CHICAGO – Minnesota football coach Glen Mason is a man with a team that has a lot of questions surrounding it going into the 2006 season.
Who will carry the load at running back? How will the revamped offensive line fair? Will this finally be the year the defense makes an impact?
These are just a few.
Mason tackled these topics, among others Tuesday, during Big Ten Football Media Day.
“I’m really anxious for our upcoming season,” Mason said. “We’re losing very few players from our 2005 ball club, but the players we lost were pretty darn good players.
“The players and I are growing tired of answering the same questions about the players we lost because we return a lot of guys who played a significant amount of football for us last year.”

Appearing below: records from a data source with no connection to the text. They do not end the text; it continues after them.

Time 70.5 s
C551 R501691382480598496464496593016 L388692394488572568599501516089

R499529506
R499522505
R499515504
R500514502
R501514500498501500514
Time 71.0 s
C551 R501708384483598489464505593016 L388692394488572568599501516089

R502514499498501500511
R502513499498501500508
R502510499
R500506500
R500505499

Much to Mason’s chagrin, it’s almost impossible to talk about the 2006 Gophers without talking about who’s no longer around, especially at running back.

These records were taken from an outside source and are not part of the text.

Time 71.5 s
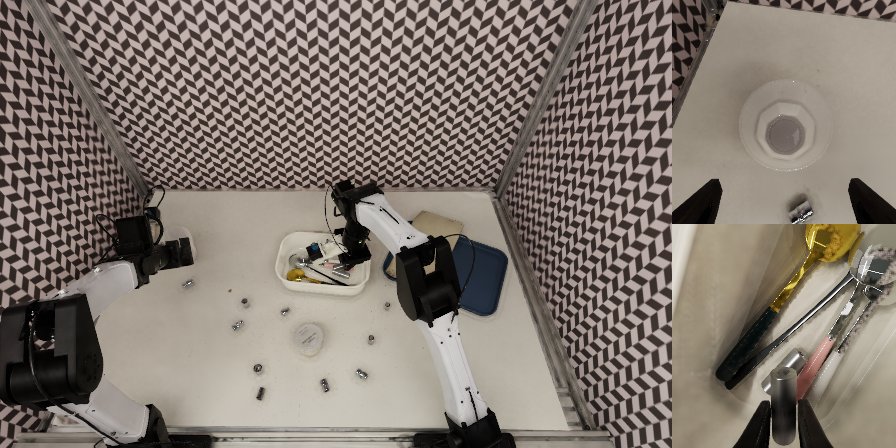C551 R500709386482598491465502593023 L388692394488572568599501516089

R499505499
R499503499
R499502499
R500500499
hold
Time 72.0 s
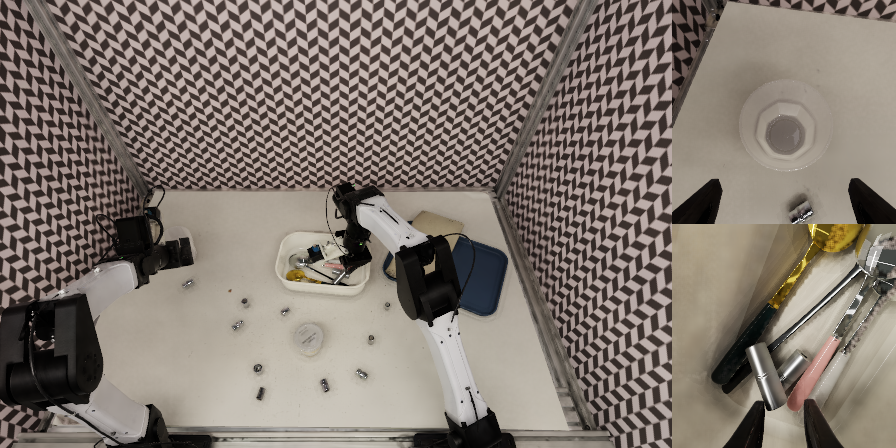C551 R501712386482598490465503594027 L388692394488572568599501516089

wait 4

Minnesota will have to replace junior Laurence Maroney (early departure) and sophomore Gary Russell (academics) if it hopes to keep its vaunted ground attack – third best in the nation last season with an average of 273.08 yards per game – rolling along.

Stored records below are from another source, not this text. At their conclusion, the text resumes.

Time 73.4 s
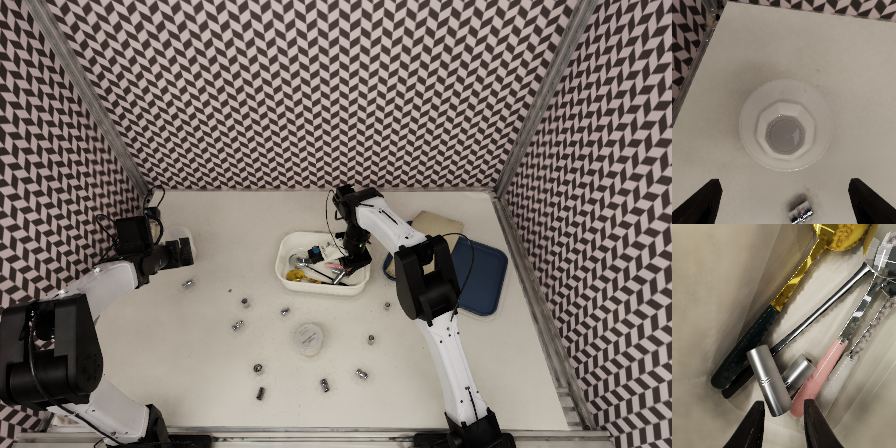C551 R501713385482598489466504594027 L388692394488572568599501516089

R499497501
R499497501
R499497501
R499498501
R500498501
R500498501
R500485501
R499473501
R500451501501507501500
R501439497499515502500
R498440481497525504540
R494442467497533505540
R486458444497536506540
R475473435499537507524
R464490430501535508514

The team has just one returning back with any legitimate experience, junior Amir Pinnix. And Pinnix has never been the featured back for any prolonged stretch and he also suffered a high ankle sprain in spring practice – a tricky injury.
“I’m looking for anybody,” Mason said about his backs. “We need more depth at that position.”
Junior college transfer Brylee Callender – a standout in the Gophers’ spring game – and redshirt freshman Jay Thomas could be the ones to provide much-needed depth, as Minnesota is typically a team that relies on more than one back.
Finding someone – anyone – to step up and carry the load will be crucial to Minnesota’s chances in 2006, according to ESPN college football analyst Kirk Herbstreit.
“I still think Minnesota has to go back to doing what they do best and that’s running the football,” Herbstreit said. “Can they find a tailback eventually to emerge to become the guy? Only time will tell.”
The future of the Gophers offensive line is also uncertain, as the Gophers are looking to replace All-American center Greg Eslinger and All-Big Ten First Team guard Mark Setterstrom.
A group of players, both inexperienced and playing out of position, will set out to accomplish this.
Minnesota has a tackle playing center (junior Tony Brinkhaus), a center (senior Tyson Swaggert) playing left guard and three redshirt freshmen vying for the right guard spot.
“I’ve got a lot of confidence (in the offensive line),” Mason said. “I’ve seen those guys play before.”
Mason pointed out that junior left tackle Joe Ainslie’s hand injury last season gave then-sophomore Steve Shidell valuable playing time and now the team has two experienced tackles, with Ainslie moving to the right side.
With all these questions surrounding the offense, one could almost forget the troubles the Gophers had on defense last season.
Minnesota again finished near the bottom of the Big Ten in scoring defense (ninth, allowing 34.1 points per game) and with new starters in all three areas of defense, including three spots on the defensive line, the team could struggle once more.
But Mason said he thinks the group will be solid this season, listing an experienced linebacking corps and sophomore defensive end Steve Davis as reasons for his optimism.
Favorable answers will have to be found in many areas for Minnesota to duplicate the generally above-.500 successes of Mason’s tenure, especially this season as the Gophers again have a tough slate.
Minnesota’s Big Ten schedule has the team traveling to Ohio State and Wisconsin and hosting Michigan, Penn State and Iowa.
And the Gophers have perhaps their toughest nonconference game
of Mason’s tenure Sept. 9 at California.
“I think California will be one of the better teams in the country and they go out there,” former Minnesota coach and current ESPN college football analyst Lou Holtz said. “But, you know, can they win the close games? That’s what it’s going to come down to.”
More on Russell
After his news conference Tuesday, Mason spoke with reporters, with most of the talk centering on Russell.
“Gary Russell – he’s not on this team,” Mason said. “He’s not going to be on our football team.”
He later added: “He’s not on my to-do list, I can tell you that.”
After being declared academically ineligible, Russell enrolled in junior college in the spring to get his grades up in the hopes of returning to the team. Now, however, it doesn’t appear that will happen.
Mason said he hadn’t talked to Russell recently and that he didn’t think it was fair to his current players that he had to “keep looking backwards” to talk about Russell. Mason did say Russell was “a good kid,” though.
“I think any time a young man that has an opportunity to play college football and it doesn’t work out, I think it’s a travesty,” Mason said. “I think it’s a failure and there’s a lot of responsibility that goes to the failure on both sides.”